6 comments

  • sim04ful 8 days ago ago

    Just tried it, works great. I built something similar but for detecting fonts (https://fontofweb.com)

    Instead of spending funds using a headless browser you might want to look into crawling via an iframe and sending back the data via postMessage.

    • yavorsky 8 days ago ago

      Wow, that's a great idea!

      My idea was to create browser-less environment, so I can use it via https://www.npmjs.com/package/@unbuilt/cli or just API not loading users resources.

      I'm not actually spending funds, just because I built infra on DO droplets, so worth case scenario - people will wait a bit longer if no cache found and queue is too long.
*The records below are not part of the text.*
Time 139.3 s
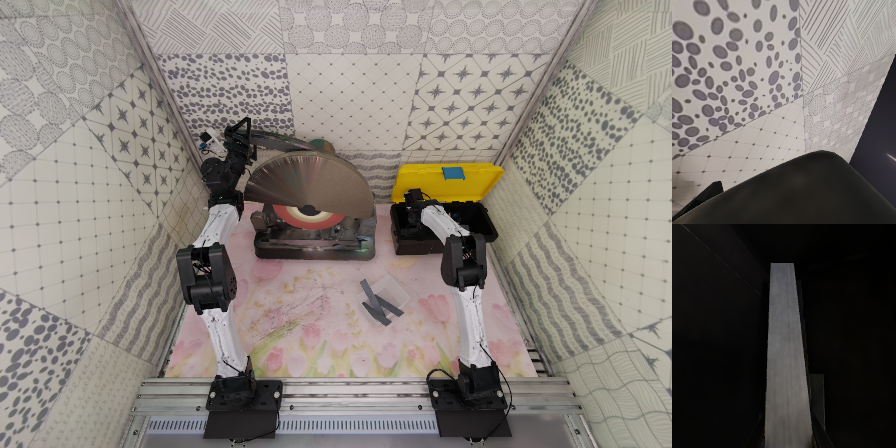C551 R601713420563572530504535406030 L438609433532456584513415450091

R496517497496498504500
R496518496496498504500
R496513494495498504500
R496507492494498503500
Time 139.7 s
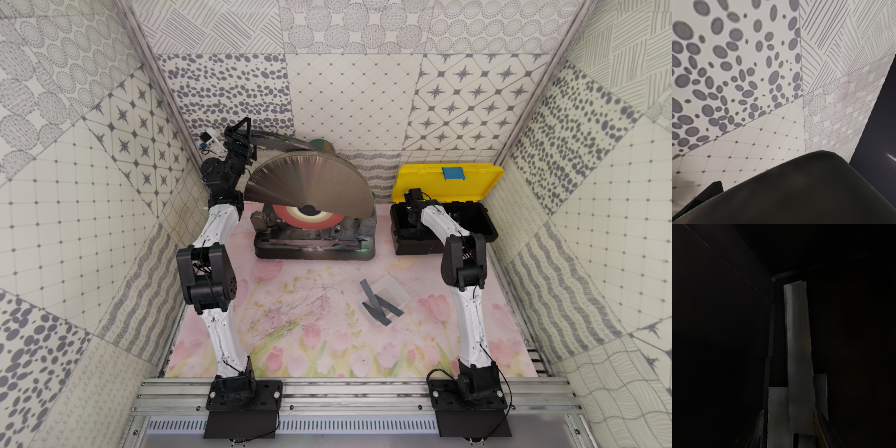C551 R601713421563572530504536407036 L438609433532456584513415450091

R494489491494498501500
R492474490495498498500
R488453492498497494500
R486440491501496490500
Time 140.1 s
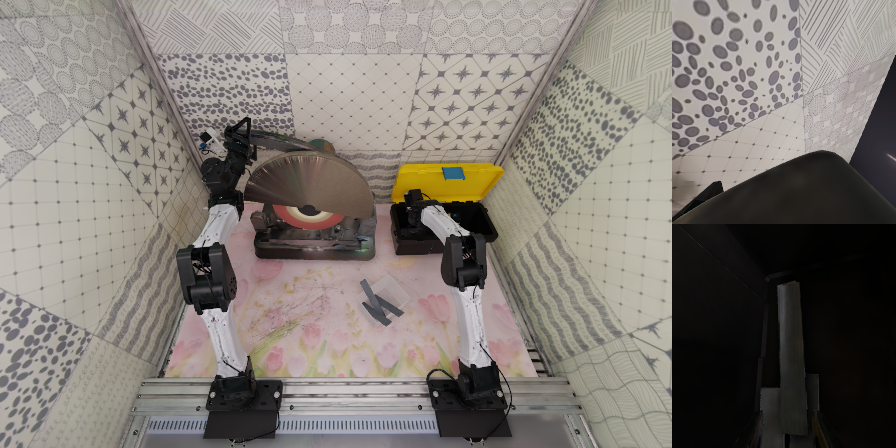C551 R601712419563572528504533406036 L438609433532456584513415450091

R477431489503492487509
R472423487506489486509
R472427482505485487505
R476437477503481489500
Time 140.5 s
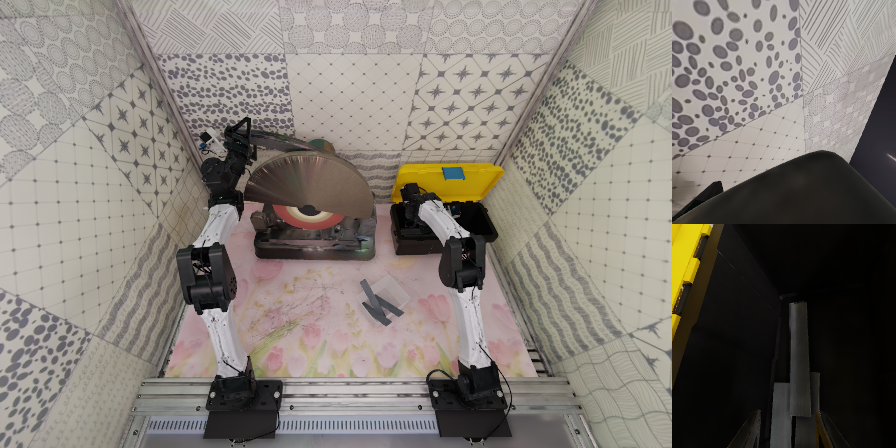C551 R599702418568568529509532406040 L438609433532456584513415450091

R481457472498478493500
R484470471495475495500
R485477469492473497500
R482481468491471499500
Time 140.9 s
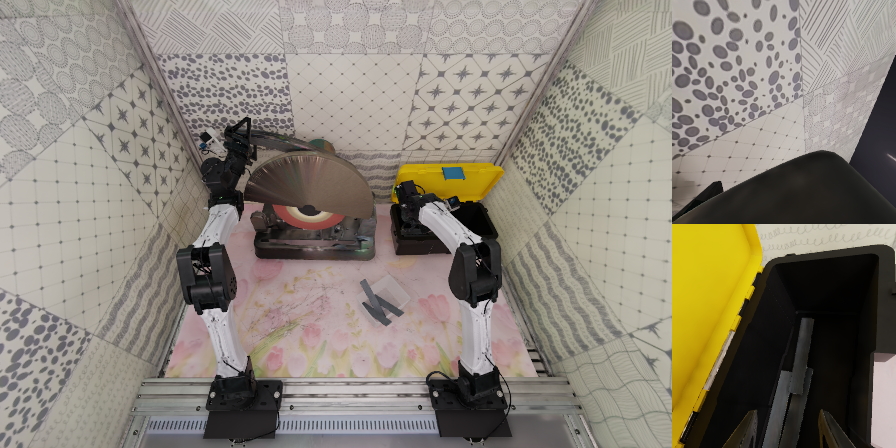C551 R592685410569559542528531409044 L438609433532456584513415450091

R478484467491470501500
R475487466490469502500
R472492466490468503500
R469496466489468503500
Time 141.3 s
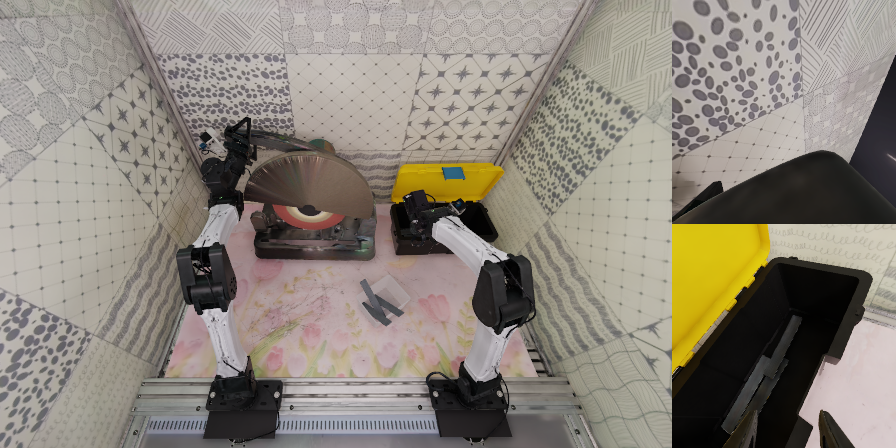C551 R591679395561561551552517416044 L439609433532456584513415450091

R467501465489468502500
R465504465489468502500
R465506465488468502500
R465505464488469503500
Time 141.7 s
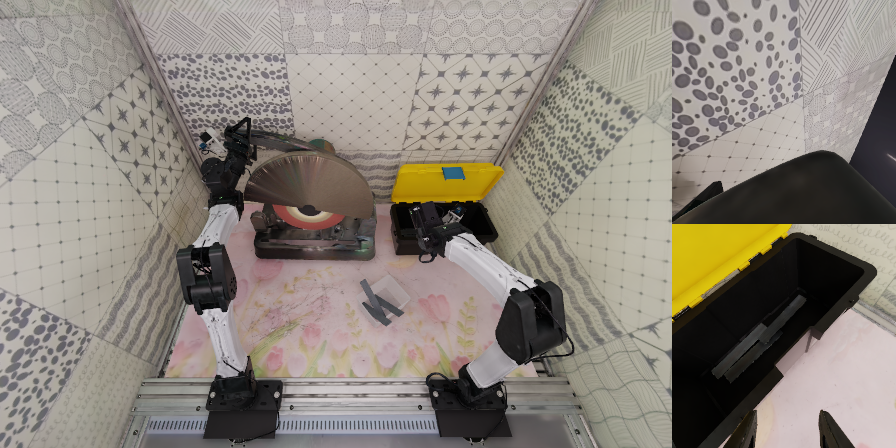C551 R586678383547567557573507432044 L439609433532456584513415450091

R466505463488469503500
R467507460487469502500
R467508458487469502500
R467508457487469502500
      My question - how can I access iframe runtime of 3-rd party website and access window, or intercept requests to analyze better. For example, I check headers, check global vars, go to check source maps, etc. Having full control gives me a bit more flexibility to have the most confident analysis.

      • sim04ful 7 days ago ago

        Welcome!

        So what I did was have setup a proxy server in cloudflare workers.
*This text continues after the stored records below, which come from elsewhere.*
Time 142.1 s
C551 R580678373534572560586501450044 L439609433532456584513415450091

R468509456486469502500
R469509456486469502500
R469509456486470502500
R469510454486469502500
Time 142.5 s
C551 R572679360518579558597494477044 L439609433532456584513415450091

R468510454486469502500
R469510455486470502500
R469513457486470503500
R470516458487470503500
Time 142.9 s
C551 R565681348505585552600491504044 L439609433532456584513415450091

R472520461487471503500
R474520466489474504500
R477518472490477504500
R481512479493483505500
        proxy.yourdomain.com?url=websitetocrawl

        Now in the worker, I replaced all the external resources of a html (CSS URLs, scripts) via regex to also go through the proxy.
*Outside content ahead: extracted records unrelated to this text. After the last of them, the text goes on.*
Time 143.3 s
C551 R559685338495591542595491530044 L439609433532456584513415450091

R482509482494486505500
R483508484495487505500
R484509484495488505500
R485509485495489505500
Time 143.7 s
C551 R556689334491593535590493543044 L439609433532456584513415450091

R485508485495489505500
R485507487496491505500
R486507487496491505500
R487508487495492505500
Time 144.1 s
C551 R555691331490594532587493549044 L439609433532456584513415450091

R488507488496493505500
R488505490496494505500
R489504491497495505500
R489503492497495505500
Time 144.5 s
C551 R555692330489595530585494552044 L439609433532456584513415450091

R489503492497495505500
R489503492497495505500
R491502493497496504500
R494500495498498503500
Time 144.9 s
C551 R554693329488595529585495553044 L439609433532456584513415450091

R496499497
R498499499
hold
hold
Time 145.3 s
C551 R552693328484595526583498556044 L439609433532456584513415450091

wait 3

        Since the proxy is under the same cross-origin you're able to do whatever you want. And even if it was a different domain, window.postMessage has a domain argument that allows you communicate explicitly with the parent window.

        • yavorsky 6 days ago ago

          Wow, that's a great idea!

          Thanks for sharing! It looks like it can improve performance a lot

    • yavorsky 8 days ago ago

      Btw, https://fontofweb.com/ looks amazing. Do you have it available on Github?

      • sim04ful 7 days ago ago

        Not yet, maybe sometime in the future.